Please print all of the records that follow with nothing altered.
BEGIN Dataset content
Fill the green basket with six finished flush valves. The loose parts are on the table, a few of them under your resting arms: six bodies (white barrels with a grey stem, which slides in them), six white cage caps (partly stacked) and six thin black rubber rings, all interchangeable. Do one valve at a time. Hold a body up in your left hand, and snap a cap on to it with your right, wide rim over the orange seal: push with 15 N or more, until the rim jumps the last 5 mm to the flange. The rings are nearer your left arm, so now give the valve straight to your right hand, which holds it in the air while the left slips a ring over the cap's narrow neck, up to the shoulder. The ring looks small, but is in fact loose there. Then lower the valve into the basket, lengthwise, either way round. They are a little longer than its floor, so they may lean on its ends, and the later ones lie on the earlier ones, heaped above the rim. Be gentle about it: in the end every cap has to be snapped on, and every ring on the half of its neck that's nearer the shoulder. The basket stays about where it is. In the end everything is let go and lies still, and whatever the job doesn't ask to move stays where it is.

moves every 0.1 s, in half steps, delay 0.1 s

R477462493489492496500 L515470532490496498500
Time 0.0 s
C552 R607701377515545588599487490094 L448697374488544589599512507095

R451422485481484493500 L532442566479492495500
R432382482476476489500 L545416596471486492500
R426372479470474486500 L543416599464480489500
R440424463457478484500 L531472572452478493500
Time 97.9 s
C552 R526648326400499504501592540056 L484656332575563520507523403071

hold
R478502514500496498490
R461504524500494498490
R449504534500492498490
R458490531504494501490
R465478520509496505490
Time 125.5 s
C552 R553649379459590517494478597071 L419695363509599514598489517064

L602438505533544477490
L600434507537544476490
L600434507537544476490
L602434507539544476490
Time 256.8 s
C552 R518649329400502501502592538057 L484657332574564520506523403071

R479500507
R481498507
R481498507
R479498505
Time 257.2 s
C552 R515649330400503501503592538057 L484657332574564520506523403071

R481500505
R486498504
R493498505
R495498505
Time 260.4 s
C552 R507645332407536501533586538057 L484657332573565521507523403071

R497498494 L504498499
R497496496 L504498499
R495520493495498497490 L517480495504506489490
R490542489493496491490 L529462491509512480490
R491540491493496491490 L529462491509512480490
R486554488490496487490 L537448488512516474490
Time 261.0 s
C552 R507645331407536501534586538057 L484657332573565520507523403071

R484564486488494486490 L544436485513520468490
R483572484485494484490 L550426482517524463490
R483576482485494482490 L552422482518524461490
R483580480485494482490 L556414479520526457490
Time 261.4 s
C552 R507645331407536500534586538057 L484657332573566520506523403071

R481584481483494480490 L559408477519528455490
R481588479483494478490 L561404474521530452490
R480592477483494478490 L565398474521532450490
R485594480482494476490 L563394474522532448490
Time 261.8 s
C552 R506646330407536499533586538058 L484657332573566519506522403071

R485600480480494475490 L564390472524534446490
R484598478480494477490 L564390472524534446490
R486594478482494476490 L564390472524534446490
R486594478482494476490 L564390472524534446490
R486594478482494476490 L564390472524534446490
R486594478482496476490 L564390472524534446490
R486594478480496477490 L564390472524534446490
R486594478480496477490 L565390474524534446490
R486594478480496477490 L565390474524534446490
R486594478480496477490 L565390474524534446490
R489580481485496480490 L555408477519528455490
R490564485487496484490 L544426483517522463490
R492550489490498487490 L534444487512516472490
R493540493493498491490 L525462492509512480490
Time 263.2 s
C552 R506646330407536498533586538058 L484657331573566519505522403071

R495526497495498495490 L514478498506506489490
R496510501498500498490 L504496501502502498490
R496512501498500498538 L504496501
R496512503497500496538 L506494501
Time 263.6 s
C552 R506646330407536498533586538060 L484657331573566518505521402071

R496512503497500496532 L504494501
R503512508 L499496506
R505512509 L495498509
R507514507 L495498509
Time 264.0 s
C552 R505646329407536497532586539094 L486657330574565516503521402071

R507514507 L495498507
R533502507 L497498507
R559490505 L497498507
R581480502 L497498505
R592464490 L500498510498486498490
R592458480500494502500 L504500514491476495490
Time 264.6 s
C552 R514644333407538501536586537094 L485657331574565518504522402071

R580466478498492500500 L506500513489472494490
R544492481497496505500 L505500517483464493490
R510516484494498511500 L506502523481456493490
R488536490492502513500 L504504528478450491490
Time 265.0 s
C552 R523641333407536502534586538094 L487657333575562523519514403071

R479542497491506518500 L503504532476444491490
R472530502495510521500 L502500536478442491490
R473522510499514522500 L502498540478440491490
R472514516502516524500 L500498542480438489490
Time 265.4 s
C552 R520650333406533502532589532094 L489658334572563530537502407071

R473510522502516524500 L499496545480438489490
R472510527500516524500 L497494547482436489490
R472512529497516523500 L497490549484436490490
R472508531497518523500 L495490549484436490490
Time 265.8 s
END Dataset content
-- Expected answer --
Fill the green basket with six finished flush valves. The loose parts are on the table, a few of them under your resting arms: six bodies (white barrels with a grey stem, which slides in them), six white cage caps (partly stacked) and six thin black rubber rings, all interchangeable. Do one valve at a time. Hold a body up in your left hand, and snap a cap on to it with your right, wide rim over the orange seal: push with 15 N or more, until the rim jumps the last 5 mm to the flange. The rings are nearer your left arm, so now give the valve straight to your right hand, which holds it in the air while the left slips a ring over the cap's narrow neck, up to the shoulder. The ring looks small, but is in fact loose there. Then lower the valve into the basket, lengthwise, either way round. They are a little longer than its floor, so they may lean on its ends, and the later ones lie on the earlier ones, heaped above the rim. Be gentle about it: in the end every cap has to be snapped on, and every ring on the half of its neck that's nearer the shoulder. The basket stays about where it is. In the end everything is let go and lies still, and whatever the job doesn't ask to move stays where it is.

moves every 0.1 s, in half steps, delay 0.1 s

R477462493489492496500 L515470532490496498500
Time 0.0 s
C552 R607701377515545588599487490094 L448697374488544589599512507095

R451422485481484493500 L532442566479492495500
R432382482476476489500 L545416596471486492500
R426372479470474486500 L543416599464480489500
R440424463457478484500 L531472572452478493500
Time 97.9 s
C552 R526648326400499504501592540056 L484656332575563520507523403071

hold
R478502514500496498490
R461504524500494498490
R449504534500492498490
R458490531504494501490
R465478520509496505490
Time 125.5 s
C552 R553649379459590517494478597071 L419695363509599514598489517064

L602438505533544477490
L600434507537544476490
L600434507537544476490
L602434507539544476490
Time 256.8 s
C552 R518649329400502501502592538057 L484657332574564520506523403071

R479500507
R481498507
R481498507
R479498505
Time 257.2 s
C552 R515649330400503501503592538057 L484657332574564520506523403071

R481500505
R486498504
R493498505
R495498505
Time 260.4 s
C552 R507645332407536501533586538057 L484657332573565521507523403071

R497498494 L504498499
R497496496 L504498499
R495520493495498497490 L517480495504506489490
R490542489493496491490 L529462491509512480490
R491540491493496491490 L529462491509512480490
R486554488490496487490 L537448488512516474490
Time 261.0 s
C552 R507645331407536501534586538057 L484657332573565520507523403071

R484564486488494486490 L544436485513520468490
R483572484485494484490 L550426482517524463490
R483576482485494482490 L552422482518524461490
R483580480485494482490 L556414479520526457490
Time 261.4 s
C552 R507645331407536500534586538057 L484657332573566520506523403071

R481584481483494480490 L559408477519528455490
R481588479483494478490 L561404474521530452490
R480592477483494478490 L565398474521532450490
R485594480482494476490 L563394474522532448490
Time 261.8 s
C552 R506646330407536499533586538058 L484657332573566519506522403071

R485600480480494475490 L564390472524534446490
R484598478480494477490 L564390472524534446490
R486594478482494476490 L564390472524534446490
R486594478482494476490 L564390472524534446490
R486594478482494476490 L564390472524534446490
R486594478482496476490 L564390472524534446490
R486594478480496477490 L564390472524534446490
R486594478480496477490 L565390474524534446490
R486594478480496477490 L565390474524534446490
R486594478480496477490 L565390474524534446490
R489580481485496480490 L555408477519528455490
R490564485487496484490 L544426483517522463490
R492550489490498487490 L534444487512516472490
R493540493493498491490 L525462492509512480490
Time 263.2 s
C552 R506646330407536498533586538058 L484657331573566519505522403071

R495526497495498495490 L514478498506506489490
R496510501498500498490 L504496501502502498490
R496512501498500498538 L504496501
R496512503497500496538 L506494501
Time 263.6 s
C552 R506646330407536498533586538060 L484657331573566518505521402071

R496512503497500496532 L504494501
R503512508 L499496506
R505512509 L495498509
R507514507 L495498509
Time 264.0 s
C552 R505646329407536497532586539094 L486657330574565516503521402071

R507514507 L495498507
R533502507 L497498507
R559490505 L497498507
R581480502 L497498505
R592464490 L500498510498486498490
R592458480500494502500 L504500514491476495490
Time 264.6 s
C552 R514644333407538501536586537094 L485657331574565518504522402071

R580466478498492500500 L506500513489472494490
R544492481497496505500 L505500517483464493490
R510516484494498511500 L506502523481456493490
R488536490492502513500 L504504528478450491490
Time 265.0 s
C552 R523641333407536502534586538094 L487657333575562523519514403071

R479542497491506518500 L503504532476444491490
R472530502495510521500 L502500536478442491490
R473522510499514522500 L502498540478440491490
R472514516502516524500 L500498542480438489490
Time 265.4 s
C552 R520650333406533502532589532094 L489658334572563530537502407071

R473510522502516524500 L499496545480438489490
R472510527500516524500 L497494547482436489490
R472512529497516523500 L497490549484436490490
R472508531497518523500 L495490549484436490490
Time 265.8 s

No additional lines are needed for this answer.